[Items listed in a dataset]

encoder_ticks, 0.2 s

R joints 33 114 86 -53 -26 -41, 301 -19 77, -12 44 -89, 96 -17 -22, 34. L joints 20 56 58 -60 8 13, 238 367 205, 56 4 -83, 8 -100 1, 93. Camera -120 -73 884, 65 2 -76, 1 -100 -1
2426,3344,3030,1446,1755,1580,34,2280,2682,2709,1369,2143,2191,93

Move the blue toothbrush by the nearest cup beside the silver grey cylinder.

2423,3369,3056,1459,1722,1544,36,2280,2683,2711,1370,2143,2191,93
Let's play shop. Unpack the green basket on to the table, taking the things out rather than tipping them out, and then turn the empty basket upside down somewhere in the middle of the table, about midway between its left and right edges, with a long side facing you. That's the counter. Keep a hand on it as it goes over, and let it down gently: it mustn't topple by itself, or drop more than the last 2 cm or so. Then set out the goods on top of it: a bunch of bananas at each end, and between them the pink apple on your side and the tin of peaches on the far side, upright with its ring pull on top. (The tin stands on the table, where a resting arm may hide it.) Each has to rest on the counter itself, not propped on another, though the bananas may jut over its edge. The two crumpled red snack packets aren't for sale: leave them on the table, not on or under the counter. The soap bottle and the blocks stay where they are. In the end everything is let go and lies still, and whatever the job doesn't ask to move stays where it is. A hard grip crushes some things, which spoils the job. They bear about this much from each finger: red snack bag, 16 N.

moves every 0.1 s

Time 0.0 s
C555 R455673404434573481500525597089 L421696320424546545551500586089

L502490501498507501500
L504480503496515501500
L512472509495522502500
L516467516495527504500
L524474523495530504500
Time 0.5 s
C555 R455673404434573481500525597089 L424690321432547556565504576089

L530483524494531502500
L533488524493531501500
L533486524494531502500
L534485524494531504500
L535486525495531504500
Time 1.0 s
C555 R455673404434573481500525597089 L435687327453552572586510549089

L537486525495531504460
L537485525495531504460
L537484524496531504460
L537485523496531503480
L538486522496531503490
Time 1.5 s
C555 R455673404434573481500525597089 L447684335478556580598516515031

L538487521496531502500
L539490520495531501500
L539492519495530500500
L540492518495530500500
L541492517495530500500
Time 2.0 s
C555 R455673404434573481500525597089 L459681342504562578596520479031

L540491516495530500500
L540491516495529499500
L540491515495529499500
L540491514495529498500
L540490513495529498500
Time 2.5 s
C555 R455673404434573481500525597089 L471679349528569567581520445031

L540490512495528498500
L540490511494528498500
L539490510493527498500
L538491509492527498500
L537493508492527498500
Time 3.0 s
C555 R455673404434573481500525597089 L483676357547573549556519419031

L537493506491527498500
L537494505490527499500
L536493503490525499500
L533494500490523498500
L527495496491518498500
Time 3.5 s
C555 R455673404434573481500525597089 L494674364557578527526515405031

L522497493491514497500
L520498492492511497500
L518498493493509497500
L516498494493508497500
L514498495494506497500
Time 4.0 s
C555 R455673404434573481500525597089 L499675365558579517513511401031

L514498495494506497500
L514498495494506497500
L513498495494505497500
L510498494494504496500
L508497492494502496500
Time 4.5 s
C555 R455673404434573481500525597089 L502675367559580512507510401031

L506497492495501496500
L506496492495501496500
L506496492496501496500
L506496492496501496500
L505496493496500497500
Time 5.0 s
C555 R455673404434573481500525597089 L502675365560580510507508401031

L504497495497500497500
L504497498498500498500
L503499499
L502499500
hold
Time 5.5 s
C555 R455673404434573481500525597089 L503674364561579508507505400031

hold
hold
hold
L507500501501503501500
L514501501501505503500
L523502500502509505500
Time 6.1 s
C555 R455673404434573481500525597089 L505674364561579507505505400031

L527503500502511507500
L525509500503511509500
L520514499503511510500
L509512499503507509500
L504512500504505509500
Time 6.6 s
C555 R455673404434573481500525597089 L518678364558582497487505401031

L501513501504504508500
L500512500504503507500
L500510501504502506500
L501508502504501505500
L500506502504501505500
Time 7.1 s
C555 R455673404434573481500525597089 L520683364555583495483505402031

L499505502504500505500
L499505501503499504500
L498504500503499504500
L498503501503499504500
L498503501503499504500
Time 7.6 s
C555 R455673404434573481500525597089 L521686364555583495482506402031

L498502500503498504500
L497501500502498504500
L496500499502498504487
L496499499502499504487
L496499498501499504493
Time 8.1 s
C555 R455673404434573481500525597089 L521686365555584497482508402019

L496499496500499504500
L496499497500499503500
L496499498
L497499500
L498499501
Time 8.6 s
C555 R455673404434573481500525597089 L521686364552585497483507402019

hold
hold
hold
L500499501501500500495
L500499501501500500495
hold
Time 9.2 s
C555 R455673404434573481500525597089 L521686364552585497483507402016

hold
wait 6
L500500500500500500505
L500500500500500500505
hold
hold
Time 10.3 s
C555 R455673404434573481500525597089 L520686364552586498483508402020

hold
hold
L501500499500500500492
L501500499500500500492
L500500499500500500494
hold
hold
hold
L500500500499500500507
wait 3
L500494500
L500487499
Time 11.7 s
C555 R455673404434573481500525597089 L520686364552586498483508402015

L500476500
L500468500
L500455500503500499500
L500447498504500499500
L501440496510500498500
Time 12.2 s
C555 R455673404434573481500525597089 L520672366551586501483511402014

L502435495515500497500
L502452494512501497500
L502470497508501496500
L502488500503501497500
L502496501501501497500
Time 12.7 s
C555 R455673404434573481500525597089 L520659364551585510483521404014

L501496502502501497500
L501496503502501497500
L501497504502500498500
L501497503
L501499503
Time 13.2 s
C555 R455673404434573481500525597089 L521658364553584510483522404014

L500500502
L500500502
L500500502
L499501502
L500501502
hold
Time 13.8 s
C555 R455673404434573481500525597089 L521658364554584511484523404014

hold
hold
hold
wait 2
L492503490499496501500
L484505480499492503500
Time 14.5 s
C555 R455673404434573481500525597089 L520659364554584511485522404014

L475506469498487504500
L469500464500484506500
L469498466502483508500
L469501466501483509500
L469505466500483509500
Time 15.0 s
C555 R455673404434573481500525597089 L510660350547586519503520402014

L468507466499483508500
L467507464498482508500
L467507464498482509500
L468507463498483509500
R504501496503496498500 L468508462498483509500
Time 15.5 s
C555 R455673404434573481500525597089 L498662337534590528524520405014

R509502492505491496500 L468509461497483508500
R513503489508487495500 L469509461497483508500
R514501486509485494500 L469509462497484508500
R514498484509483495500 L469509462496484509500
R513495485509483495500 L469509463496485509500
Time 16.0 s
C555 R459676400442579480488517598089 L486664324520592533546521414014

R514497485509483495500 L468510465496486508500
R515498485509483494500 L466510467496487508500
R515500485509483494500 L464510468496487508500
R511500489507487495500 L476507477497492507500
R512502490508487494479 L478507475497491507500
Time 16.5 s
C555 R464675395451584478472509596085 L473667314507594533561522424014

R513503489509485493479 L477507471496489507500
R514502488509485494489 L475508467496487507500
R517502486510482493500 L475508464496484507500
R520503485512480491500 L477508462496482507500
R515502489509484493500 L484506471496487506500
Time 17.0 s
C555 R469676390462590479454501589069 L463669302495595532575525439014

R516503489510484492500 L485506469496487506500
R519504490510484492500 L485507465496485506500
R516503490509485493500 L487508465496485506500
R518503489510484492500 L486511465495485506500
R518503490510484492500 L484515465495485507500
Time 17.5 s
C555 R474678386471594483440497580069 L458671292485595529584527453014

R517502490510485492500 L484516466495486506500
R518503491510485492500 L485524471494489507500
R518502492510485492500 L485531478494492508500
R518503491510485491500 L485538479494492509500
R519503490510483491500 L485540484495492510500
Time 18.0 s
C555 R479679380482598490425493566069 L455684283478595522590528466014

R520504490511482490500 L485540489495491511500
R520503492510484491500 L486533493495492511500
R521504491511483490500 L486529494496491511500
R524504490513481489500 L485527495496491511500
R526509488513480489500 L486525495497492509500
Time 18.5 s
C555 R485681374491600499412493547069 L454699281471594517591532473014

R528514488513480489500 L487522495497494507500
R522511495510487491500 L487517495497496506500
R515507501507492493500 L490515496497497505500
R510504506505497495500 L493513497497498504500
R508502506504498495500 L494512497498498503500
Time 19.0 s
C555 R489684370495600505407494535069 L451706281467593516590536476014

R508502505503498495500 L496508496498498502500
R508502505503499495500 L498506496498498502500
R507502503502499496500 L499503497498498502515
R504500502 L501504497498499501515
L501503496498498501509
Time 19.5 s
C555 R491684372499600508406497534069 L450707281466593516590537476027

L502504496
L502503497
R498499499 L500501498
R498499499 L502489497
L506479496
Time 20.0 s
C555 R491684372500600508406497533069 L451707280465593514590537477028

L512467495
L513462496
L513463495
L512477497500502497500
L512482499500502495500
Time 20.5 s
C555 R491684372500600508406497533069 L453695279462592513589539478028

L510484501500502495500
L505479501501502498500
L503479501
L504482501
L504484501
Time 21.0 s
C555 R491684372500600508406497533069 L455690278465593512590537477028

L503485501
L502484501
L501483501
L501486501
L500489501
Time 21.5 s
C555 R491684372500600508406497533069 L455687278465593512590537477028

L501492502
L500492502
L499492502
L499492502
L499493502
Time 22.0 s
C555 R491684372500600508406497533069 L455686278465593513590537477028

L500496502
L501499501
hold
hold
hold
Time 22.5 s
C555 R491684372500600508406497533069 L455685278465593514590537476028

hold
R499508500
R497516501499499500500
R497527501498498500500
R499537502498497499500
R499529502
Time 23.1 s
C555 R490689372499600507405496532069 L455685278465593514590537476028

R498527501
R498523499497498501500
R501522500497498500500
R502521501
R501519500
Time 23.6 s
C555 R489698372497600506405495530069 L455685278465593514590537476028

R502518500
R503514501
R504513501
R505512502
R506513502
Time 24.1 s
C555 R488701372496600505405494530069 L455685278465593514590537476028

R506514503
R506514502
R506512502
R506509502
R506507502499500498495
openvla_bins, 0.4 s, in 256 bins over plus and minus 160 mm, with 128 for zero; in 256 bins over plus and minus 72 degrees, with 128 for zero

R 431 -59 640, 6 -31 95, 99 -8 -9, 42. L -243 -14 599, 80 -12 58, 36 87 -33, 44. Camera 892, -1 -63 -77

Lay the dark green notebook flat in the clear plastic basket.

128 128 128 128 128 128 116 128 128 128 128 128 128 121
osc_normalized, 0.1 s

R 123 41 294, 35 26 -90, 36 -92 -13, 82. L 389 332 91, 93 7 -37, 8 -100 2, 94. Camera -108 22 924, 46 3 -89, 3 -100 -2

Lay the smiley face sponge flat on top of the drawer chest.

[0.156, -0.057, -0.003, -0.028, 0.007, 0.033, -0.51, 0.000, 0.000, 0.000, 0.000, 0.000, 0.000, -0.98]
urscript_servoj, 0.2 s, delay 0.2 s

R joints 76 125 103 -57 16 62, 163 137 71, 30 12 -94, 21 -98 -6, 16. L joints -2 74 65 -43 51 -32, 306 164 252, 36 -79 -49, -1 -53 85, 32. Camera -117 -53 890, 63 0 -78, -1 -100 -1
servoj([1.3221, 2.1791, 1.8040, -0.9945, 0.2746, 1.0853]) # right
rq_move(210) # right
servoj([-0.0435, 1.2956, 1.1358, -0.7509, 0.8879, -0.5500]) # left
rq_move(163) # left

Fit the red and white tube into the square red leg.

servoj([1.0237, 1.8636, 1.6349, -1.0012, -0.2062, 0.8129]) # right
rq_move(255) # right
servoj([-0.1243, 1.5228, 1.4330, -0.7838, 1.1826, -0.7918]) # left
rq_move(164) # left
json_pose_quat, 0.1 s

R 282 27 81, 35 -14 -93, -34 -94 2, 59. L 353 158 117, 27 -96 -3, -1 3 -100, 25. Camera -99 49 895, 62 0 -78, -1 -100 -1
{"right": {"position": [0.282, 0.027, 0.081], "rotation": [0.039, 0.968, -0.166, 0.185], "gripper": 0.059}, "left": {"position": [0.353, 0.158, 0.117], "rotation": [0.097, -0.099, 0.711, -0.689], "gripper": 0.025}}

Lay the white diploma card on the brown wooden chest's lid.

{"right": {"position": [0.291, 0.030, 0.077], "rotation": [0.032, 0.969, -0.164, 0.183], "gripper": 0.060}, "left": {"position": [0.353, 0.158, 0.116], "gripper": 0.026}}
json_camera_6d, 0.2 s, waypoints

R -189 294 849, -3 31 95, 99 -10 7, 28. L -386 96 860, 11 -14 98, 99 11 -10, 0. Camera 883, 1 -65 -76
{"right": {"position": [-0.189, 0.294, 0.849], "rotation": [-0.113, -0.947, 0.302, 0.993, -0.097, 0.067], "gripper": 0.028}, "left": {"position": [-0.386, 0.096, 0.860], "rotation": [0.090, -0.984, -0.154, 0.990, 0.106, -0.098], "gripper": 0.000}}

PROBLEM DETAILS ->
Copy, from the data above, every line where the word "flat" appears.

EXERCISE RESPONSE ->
Lay the dark green notebook flat in the clear plastic basket.
Lay the smiley face sponge flat on top of the drawer chest.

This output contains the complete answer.